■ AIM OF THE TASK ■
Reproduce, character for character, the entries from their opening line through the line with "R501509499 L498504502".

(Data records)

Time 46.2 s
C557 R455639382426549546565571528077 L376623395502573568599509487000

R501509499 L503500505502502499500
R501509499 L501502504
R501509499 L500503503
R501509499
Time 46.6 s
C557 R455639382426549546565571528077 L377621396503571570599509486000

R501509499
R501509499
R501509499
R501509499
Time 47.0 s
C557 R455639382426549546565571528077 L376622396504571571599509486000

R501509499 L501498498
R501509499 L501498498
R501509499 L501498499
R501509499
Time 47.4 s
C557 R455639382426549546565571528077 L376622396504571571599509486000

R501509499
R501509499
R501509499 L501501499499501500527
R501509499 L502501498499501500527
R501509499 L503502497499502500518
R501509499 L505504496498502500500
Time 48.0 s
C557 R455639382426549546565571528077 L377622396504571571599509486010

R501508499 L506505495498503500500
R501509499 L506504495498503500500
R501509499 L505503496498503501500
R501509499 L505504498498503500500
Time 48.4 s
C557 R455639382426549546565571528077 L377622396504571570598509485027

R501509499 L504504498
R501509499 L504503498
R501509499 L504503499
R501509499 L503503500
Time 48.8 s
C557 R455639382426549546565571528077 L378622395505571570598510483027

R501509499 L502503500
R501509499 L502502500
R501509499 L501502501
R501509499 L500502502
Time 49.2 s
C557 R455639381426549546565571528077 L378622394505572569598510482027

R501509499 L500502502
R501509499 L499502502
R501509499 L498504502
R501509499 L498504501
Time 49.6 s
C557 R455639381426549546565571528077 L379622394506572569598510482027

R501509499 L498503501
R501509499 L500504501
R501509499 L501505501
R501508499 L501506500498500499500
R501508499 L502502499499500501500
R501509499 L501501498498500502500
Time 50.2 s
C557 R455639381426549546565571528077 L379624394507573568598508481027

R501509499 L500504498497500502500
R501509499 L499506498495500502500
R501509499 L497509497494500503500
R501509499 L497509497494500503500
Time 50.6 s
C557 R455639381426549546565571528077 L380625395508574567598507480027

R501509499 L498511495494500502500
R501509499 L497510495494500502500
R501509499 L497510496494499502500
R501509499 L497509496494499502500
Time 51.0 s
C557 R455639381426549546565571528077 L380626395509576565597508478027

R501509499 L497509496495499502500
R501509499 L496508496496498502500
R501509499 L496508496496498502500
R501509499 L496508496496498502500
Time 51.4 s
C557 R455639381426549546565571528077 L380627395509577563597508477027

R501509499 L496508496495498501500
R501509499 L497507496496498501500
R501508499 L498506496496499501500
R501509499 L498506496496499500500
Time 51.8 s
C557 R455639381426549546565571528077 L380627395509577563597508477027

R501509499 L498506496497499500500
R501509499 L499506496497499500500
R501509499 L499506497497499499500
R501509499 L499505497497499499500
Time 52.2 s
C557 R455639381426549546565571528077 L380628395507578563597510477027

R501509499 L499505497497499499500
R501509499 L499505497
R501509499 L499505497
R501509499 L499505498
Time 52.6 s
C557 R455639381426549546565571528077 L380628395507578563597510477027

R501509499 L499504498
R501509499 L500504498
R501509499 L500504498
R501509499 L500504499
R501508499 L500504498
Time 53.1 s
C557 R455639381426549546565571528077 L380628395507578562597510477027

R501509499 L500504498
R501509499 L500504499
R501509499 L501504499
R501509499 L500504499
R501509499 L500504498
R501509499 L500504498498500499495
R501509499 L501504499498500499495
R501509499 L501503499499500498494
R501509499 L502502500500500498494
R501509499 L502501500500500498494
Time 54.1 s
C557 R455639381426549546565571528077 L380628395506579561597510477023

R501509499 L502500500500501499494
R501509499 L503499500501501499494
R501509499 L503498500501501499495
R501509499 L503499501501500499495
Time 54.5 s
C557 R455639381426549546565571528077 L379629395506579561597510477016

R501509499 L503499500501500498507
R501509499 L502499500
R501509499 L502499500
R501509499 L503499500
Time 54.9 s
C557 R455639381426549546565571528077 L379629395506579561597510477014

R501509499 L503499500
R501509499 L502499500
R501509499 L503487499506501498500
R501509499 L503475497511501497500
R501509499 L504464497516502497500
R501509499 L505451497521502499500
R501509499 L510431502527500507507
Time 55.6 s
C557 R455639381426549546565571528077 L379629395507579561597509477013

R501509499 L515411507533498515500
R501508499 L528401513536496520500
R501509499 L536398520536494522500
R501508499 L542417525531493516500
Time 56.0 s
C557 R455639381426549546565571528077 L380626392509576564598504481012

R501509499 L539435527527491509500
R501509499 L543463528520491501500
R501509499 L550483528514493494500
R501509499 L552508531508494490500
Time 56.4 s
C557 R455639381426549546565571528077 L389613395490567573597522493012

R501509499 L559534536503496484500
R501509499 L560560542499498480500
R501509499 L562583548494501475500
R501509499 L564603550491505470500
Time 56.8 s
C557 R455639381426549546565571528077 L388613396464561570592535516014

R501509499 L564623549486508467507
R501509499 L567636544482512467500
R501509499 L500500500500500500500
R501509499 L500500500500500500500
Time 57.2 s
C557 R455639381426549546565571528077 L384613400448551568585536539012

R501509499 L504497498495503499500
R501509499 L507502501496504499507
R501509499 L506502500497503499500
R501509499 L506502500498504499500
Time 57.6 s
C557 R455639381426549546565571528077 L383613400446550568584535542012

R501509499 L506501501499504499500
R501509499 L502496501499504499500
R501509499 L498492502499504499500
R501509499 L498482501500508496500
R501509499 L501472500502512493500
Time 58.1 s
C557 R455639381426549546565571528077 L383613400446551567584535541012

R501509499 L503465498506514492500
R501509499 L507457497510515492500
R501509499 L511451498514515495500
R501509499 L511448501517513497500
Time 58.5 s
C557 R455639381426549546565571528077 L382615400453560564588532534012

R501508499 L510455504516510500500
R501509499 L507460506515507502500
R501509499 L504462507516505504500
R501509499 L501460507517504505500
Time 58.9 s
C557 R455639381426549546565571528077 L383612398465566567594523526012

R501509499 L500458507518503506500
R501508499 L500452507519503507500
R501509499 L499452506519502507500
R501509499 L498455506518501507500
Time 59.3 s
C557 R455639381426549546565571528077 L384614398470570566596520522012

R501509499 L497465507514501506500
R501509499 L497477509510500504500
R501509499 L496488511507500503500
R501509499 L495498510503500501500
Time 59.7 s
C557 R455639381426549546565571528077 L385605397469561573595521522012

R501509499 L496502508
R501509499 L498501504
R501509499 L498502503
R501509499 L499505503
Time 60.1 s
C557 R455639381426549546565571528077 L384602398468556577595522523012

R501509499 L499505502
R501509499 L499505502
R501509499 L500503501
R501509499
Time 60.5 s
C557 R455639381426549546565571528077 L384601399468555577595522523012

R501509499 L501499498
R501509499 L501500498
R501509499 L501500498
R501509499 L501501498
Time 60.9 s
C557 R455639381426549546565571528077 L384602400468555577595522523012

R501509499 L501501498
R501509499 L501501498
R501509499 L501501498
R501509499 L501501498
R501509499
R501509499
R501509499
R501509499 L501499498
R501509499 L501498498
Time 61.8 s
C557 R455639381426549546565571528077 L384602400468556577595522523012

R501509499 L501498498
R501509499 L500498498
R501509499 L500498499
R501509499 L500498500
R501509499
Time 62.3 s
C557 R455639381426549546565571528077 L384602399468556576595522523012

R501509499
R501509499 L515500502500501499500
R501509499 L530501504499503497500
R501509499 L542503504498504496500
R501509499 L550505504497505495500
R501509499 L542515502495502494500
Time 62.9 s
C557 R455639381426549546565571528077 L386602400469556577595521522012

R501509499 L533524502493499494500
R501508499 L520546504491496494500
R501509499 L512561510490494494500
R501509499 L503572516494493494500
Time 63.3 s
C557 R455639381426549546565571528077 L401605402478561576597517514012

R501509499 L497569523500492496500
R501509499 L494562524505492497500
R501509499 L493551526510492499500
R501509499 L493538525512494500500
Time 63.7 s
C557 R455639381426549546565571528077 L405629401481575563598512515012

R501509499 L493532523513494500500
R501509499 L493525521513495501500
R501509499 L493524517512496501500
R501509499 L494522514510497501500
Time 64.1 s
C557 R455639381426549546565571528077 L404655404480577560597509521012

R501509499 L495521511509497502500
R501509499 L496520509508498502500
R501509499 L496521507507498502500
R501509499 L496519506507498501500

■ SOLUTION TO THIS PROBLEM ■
Time 46.2 s
C557 R455639382426549546565571528077 L376623395502573568599509487000

R501509499 L503500505502502499500
R501509499 L501502504
R501509499 L500503503
R501509499
Time 46.6 s
C557 R455639382426549546565571528077 L377621396503571570599509486000

R501509499
R501509499
R501509499
R501509499
Time 47.0 s
C557 R455639382426549546565571528077 L376622396504571571599509486000

R501509499 L501498498
R501509499 L501498498
R501509499 L501498499
R501509499
Time 47.4 s
C557 R455639382426549546565571528077 L376622396504571571599509486000

R501509499
R501509499
R501509499 L501501499499501500527
R501509499 L502501498499501500527
R501509499 L503502497499502500518
R501509499 L505504496498502500500
Time 48.0 s
C557 R455639382426549546565571528077 L377622396504571571599509486010

R501508499 L506505495498503500500
R501509499 L506504495498503500500
R501509499 L505503496498503501500
R501509499 L505504498498503500500
Time 48.4 s
C557 R455639382426549546565571528077 L377622396504571570598509485027

R501509499 L504504498
R501509499 L504503498
R501509499 L504503499
R501509499 L503503500
Time 48.8 s
C557 R455639382426549546565571528077 L378622395505571570598510483027

R501509499 L502503500
R501509499 L502502500
R501509499 L501502501
R501509499 L500502502
Time 49.2 s
C557 R455639381426549546565571528077 L378622394505572569598510482027

R501509499 L500502502
R501509499 L499502502
R501509499 L498504502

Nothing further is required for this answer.